Public park in Queens, New York

Queensbridge Park, named for the nearby Queensboro Bridge, is a 20.34 acre city park along the East River in Long Island City, Queens, New York City. The park is a primary place of recreation for residents of Queensbridge Houses and has a riverfront promenade, baseball diamonds, running paths, lawns and areas for picnicking.

==History==

The New York City government acquired the land on which Queensbridge Park lies in 1939, the same year the Queensbridge Houses across Vernon Boulevard opened.

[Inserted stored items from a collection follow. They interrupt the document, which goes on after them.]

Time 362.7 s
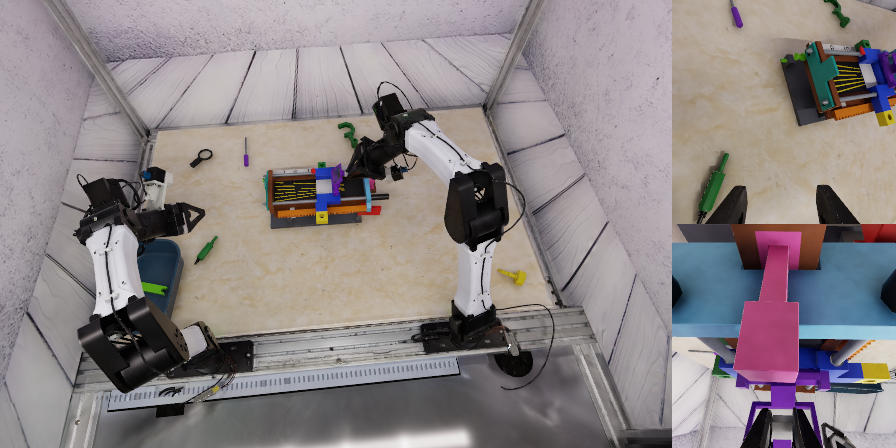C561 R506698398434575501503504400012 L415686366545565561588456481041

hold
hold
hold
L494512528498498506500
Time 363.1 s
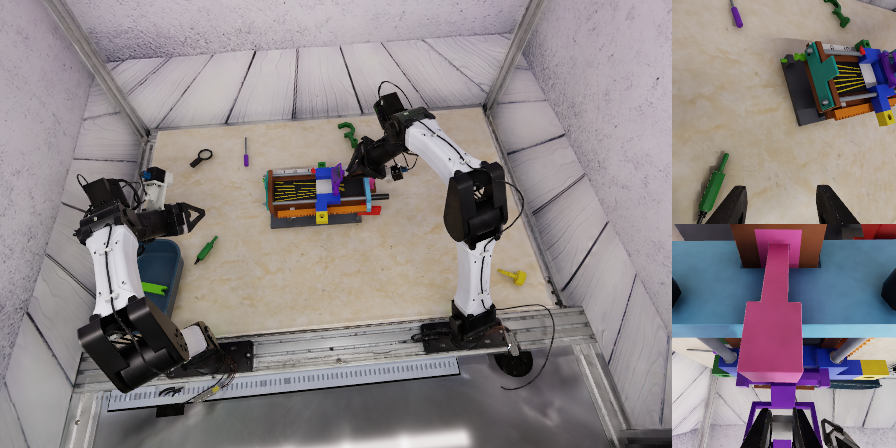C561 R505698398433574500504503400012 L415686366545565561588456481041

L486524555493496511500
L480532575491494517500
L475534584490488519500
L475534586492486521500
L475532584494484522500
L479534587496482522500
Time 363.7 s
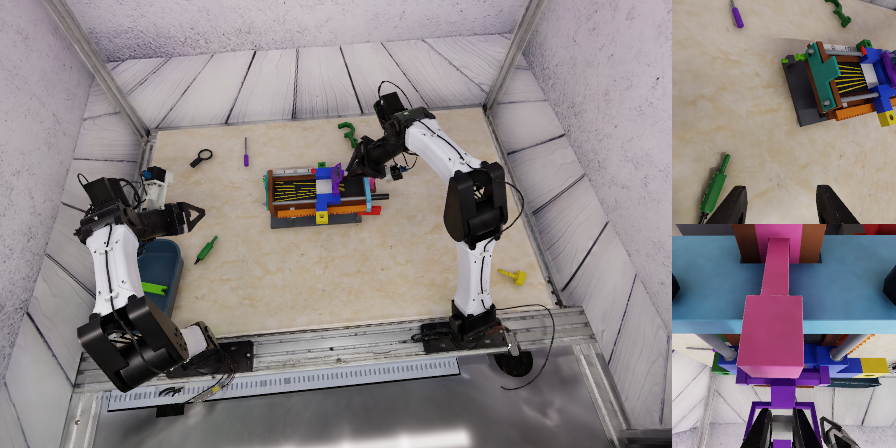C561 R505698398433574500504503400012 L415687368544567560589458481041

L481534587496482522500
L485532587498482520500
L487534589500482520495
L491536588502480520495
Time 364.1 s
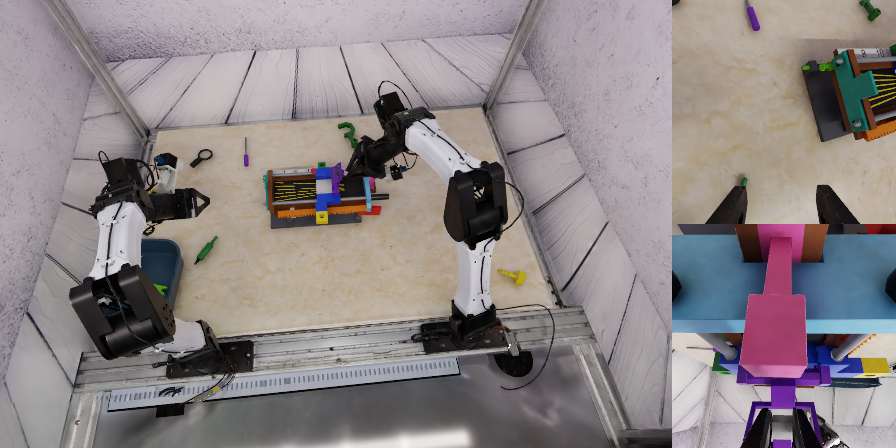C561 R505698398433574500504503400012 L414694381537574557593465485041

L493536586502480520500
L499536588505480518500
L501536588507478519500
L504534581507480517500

While New York City Housing Authority had jurisdiction over the land, it was operated by the New York City Department of Parks and Recreation. From the 1950s to the 1970s, the park was known as "River Park", in reference to the East River that runs next to it.

During construction for the 63rd Street Tunnel, which was completed in 1989, a 60 by 90 ft combined ventilation structure and emergency exit was constructed in the park.

In 2014, a large seawall was constructed against the East River to protect against erosion. The project also created a 6 ft wide promenade which was named for longtime park advocate Elizabeth McQueen.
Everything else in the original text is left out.